One-time setup before entering production

This section is an operational prerequisite for DR to function after you meet connector nodes, SAN, storage, and storage-level replication prerequisites.

Before you begin

Make sure that:

  • Both the production site and DR site are upgraded to the desired release, and ap issues are clear of any hardware issues or issues fundamental to the health of the system.
  • At both the production and DR sites:
    • The ap node -d command shows all nodes including the connector nodes ENABLED and connector nodes show personality as CN,VDB_HOST.
    • All connector nodes' /etc/multipath.conf is edited to add the multipath settings for the storage vendor's storage products. Do NOT remove any content from the existing /etc/multipath.conf. Instead, follow the example of device entries that exist in the file and add device with settings the vendor asks for.
      Note: If IBM® storage devices are used for the SAN, no need to add anything to /etc/multipath.conf because it already covers IBM storage device settings. Other vendors might have specific multipath requirements or recommendations. The storage admin must know about these multipath requirements or recommendations. If you cannot find any specific settings to add, you can continue with the defaults.
    • All connector nodes are physically cabled to site-local FC SAN storage.
    • Site-local FC SAN storage has an equal number of volumes and size per volume at both sites.
      Note: If you have a storage-level replication software, you can use it to operate between production and DR sites.
  • The storage admin is aware of the WWPNs on all relevant connector node HBAs at both sites.

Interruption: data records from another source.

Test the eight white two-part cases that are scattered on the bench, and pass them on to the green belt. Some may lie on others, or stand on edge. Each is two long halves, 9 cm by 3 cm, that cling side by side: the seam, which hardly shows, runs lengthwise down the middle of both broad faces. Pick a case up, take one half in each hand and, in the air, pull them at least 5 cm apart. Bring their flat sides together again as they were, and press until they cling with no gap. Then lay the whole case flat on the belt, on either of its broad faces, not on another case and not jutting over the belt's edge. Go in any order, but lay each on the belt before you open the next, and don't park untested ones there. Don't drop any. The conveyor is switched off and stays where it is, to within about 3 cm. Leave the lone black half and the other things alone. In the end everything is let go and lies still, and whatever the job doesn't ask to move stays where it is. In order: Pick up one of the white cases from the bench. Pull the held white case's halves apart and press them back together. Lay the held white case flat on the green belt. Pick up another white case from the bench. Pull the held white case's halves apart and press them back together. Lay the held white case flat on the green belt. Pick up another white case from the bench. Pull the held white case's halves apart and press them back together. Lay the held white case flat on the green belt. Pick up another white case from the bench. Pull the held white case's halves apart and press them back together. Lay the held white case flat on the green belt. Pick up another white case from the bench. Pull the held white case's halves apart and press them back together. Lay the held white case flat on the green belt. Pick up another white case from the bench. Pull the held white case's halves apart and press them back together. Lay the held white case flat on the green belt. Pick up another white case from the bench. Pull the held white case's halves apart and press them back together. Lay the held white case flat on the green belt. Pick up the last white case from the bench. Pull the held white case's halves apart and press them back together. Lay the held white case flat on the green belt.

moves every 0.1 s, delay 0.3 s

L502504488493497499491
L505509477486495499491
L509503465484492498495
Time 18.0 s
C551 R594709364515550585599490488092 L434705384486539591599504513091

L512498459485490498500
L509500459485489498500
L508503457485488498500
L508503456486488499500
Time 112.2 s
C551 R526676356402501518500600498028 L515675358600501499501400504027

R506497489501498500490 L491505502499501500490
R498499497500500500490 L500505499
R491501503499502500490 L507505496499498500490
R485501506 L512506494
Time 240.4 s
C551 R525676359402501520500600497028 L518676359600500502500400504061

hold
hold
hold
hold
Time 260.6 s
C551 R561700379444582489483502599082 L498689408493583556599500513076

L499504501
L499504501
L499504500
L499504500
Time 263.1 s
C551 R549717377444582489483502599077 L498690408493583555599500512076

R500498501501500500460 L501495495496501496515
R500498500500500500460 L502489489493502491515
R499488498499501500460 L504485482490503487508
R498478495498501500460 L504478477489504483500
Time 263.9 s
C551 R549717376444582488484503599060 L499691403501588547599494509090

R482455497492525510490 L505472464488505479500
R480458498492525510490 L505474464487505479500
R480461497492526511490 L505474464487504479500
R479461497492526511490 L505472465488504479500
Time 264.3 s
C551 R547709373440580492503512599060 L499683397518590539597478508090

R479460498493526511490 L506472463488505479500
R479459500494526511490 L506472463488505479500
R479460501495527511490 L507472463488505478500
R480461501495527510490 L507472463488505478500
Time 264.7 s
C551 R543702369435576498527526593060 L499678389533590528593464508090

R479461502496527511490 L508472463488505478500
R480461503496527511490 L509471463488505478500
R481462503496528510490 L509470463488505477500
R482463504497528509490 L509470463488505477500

You can ssh to the connector nodes and run the following to get them.
    cat /sys/class/fc_host/host*/port_name
  • At both the production and DR sites, the storage admin has added the WWPNs for the connector nodes to the hosts access list for the BnR volumes on the site-local SAN storage device or appliance.
On fulfilling the prerequisites, both production and DR systems become online with NPS® running. Only the production system can take backups from or restore to the SAN. These prerequisites make the DR system ready to act as a failover when a disaster occurs.
Important: In the future, if the SAN storage that is administered for backups must be expanded, reduced, or vendors or models for the SAN equipment is changed, then there are special steps, including an additional outage. Those steps are not documented here. For assistance, contact IBM support.

Procedure

  1. At the production site, perform step 1 through step 6 mentioned in the Using connector nodes for FC backup section. You must NOT run this process at the DR site.
  2. Assuming that you did ssh to the first connector node as explained in step 3a of Using connector nodes for FC backup, run:
    1. apstop
      Watch ap state -d until the system is stopped.
      Note: This involves an outage at the production site.
    2. mmunmount ext_mnt -a
      Note: If failing due to target is busy, watch ap node until the connector node shows DISABLED on the output and then restart the connector node. When the connector node restarts, run mmunmount ext_mnt-a again. If it still shows target is busy, then repeat the same steps for the other connector node on the same system.
    3. mmlsmount all -L
      Note: It might take 2 minutes for the ext_mnt file system to be unmounted from all of the nodes.
    4. mmexportfs ext_mnt -o /home/ext_san.config
    5. scp /home/ext_san.config to the DR system e1n1 at the same location. Then, ssh to the DR system at e1n1 and scp that file to all connector nodes at the same location.
  3. On the production system, run:
    1. mmimportfs ext_mnt -i /home/ext_san.config
    2. mmmount ext_mnt -a
  4. Monitor mmlsmount all -L until ext_mnt mounted on all expected nodes (typically five nodes when two connector nodes exist).
  5. Run:
    apstart
    Watch ap state -d until it shows the system is Ready.
  6. Proceed with step 7 of Using connector nodes for FC backup (bringing NPS online).
    Note: With this step, the outage at the production site is over.
  7. At the DR site, make sure the LUNs or volumes that are intended for use are scanned or visible. This is to make sure that you discover or scan them when you need it. For that:
    1. Confirm with your storage administrator whether they have gathered the WWPNs for the ports on the connector nodes on the DR site and added them to the access list for the volumes they provisioned for this project.
    2. Run the following command on the DR system to see which node is the VDB_MASTER. If it is a connector node, ssh to that connector node.
      ap node -d 
    3. Run the following command on the connector node and see if the WWIDs for the storage LUNs that your storage admin has provisioned for this project are visible by the connector node. If yes, jump to step 9.
      multipath -ll
    4. Run the following command.
      ls /sys/class/fc_host/
      Note: All the host numbers are 18,19,20,21 or similar. Make sure to change the numbers in this example to match your output if needed.
    5. Run the following commands:
      • /usr/bin/rescan-scsi-bus.sh --hosts={18,19,20,21}
      • systemctl reload multipathd
      • multipath -v3
      • multipath -ll
  8. Repeat step 7 for all connector nodes on the DR system.
  9. Optional: Remove access or un-present the LUNs from the DR system connector node WWPNs.
    Note: Your third-party storage-level replication software might require this step to activate the replication going from the production site to the DR site. Typically, the software might require that the storage LUNs are only presented to one side at a time.